Die Bischofskonferenzen mögen schwerwiegendere Fragen und dringende Probleme in
gemeinsamer Beratung behandeln, ohne jedoch örtlich gegebene Unterschiede
unbeachtet zu lassen12. Damit die
unzureichende Zahl der Kräfte und Mittel nicht zersplittert und die
Unternehmungen nicht unnötigerweise vervielfältigt werden, wird empfohlen,
Werke, die dem Wohl aller dienen, mit vereinten Kräften zu gründen, wie z. B.

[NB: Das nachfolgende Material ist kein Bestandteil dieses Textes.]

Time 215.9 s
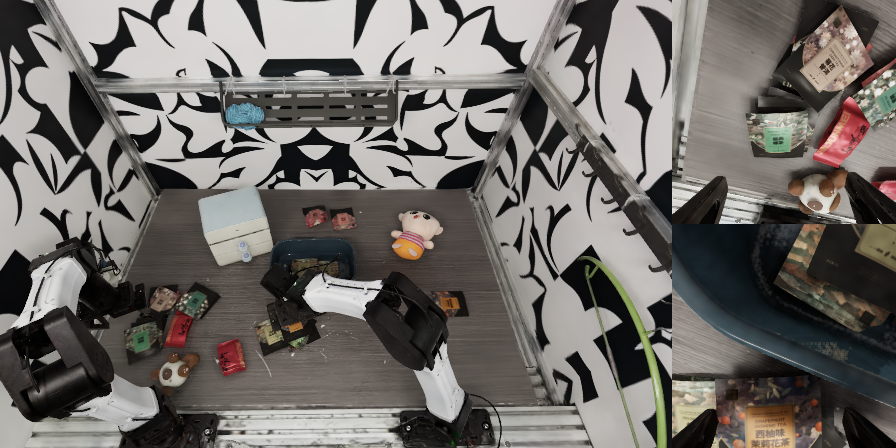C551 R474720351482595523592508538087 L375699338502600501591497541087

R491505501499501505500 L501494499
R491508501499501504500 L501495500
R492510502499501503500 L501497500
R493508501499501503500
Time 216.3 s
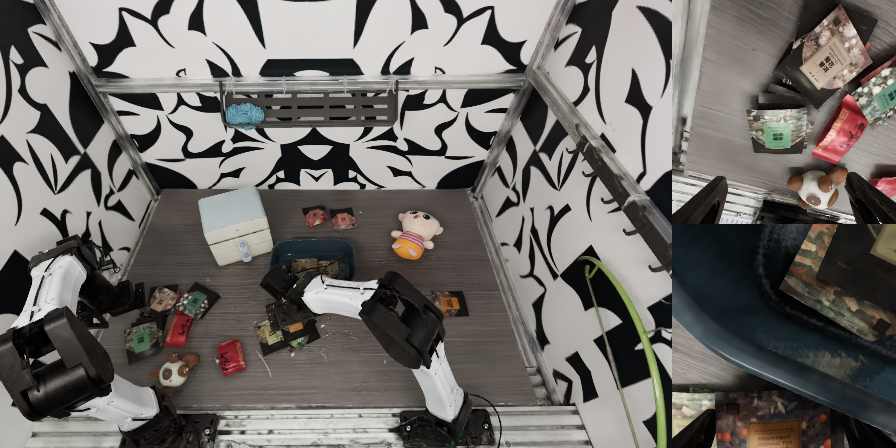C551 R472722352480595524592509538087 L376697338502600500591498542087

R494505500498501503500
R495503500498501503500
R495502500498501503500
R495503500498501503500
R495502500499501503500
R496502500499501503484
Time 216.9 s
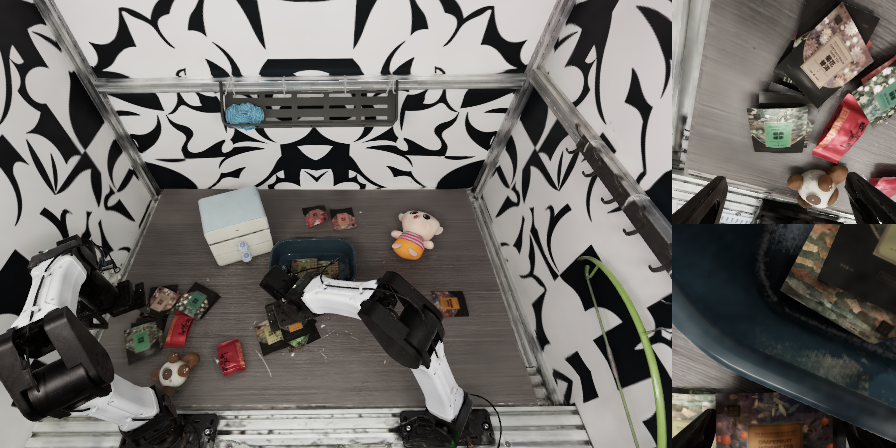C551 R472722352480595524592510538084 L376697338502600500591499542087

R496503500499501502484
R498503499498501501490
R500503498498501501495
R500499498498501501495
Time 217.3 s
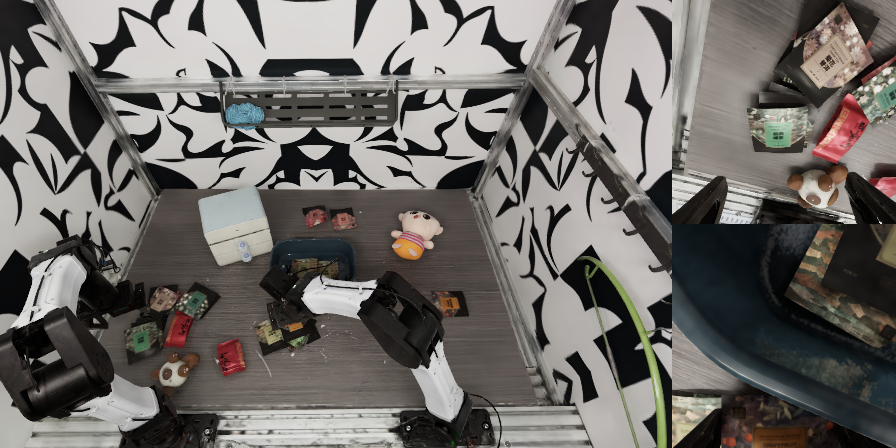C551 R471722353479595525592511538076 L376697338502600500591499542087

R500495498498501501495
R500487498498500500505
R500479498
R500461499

Seminarien, höhere und technische Schulen, Zentren für Pastoral, Katechetik,
Liturgik und Publizistik. Wenn zweckmäßig, möge eine derartige Zusammenarbeit
auch zwischen verschiedenen Bischofskonferenzen aufgenommen werden.
32.
Wünschenswert ist ebenfalls eine Koordinierung der von den Instituten und
kirchlichen Vereinigungen ausgeübten apostolischen Tätigkeit. Sie alle, gleich
welcher Art sie sind, sollen sich in allem, was die missionarische Tätigkeit
betrifft, dem Ortsordinarius zur Verfügung halten. Deswegen wird es von großem
Nutzen sein, besondere Übereinkünfte zu treffen, wodurch die Beziehungen
zwischen dem Ortsordinarius und dem Leiter des Instituts geregelt werden. Wenn
einem Institut ein Territorium anvertraut wurde, mögen der kirchliche Obere und
das Institut es sich angelegen sein lassen, alles daraufhin anzulegen, daß die
neue christliche Gemeinschaft zur Ortskirche heranwachse, die zu gegebener Zeit
von einem eigenen Hirten mit seinem eigenen Klerus geleitet werde. Hört die
Überlassung eines Gebietes auf, entsteht eine neue Situation. Die
Bischofskonferenzen und die Institute sollen in gemeinsamen Überlegungen die
Richtlinien festlegen, die die Beziehungen zwischen den Ortsordinarien und den
Instituten regeln13. Sache des Heiligen
Stuhles aber wird es sein, allgemeine Grundsätze zu umreißen, nach denen
regionale oder auch partikulare Übereinkünfte getroffen werden. Obwohl die
Institute bereit sein werden, das begonnene Werk durch Mitwirken in der
ordentlichen Seelsorge fortzusetzen, soll doch bei Zunahme des Ortsklerus
Vorsorge getroffen werden, daß die Institute, sofern dies ihren Zielen
entspricht, der Diözese treu bleiben und großzügig besondere Aufgaben oder
einen bestimmten Gebietsteil in ihr übernehmen.
33.
Institute, die in dem gleichen Territorium missionarisch tätig sind, mögen auf
Wege und Mittel bedacht sein, ihre Arbeiten zu koordinieren. Deshalb sind
Religiosenkonferenzen und Vereinigungen der weiblichen Ordensgemeinschaften, in
denen alle Institute derselben Nation oder Region vertreten sind, von größtem
Nutzen. Diese Konferenzen sollen überlegen, was in gemeinsamem Bemühen
durchgeführt werden kann, und enge Verbindung mit den Bischofskonferenzen
halten. Dies alles wäre in gleicher Weise auch auf die Zusammenarbeit der
Missionsinstitute in der Heimat auszudehnen, so daß die Fragen und Aufgaben,
die allen gemeinsam sind, leichter und mit geringeren Ausgaben gelöst und
durchgeführt werden können, wie zum Beispiel die wissenschaftliche Ausbildung
der zukünftigen Missionare, Kurse für Missionare, Beziehungen zu den
öffentlichen Behörden oder zu den internationalen und übernationalen
Organisationen.
34.
Eine sach- und ordnungsgemäße Ausübung der missionarischen Tätigkeit verlangt
eine wissenschaftliche Vorbereitung der Missionare auf ihre Aufgaben, vor allem
auf den Dialog mit den nichtchristlichen Religionen und Kulturen. Diese wird
ihnen bei der tatsächlichen Durchführung ihrer Arbeit eine wirksame Hilfe
bedeuten. Darum ist es wünschenswert, daß wissenschaftliche Institute, die
Missiologie und andere den Missionen dienliche Fachgebiete und Wissenschaften,
wie Ethnologie und Sprachkunde, Religionsgeschichte und Religionswissenschaft,
Soziologie, Pastoralwissenschaft und ähnliches, betreiben, zum Wohl der
Missionen untereinander brüderlich und großzügig zusammenarbeiten.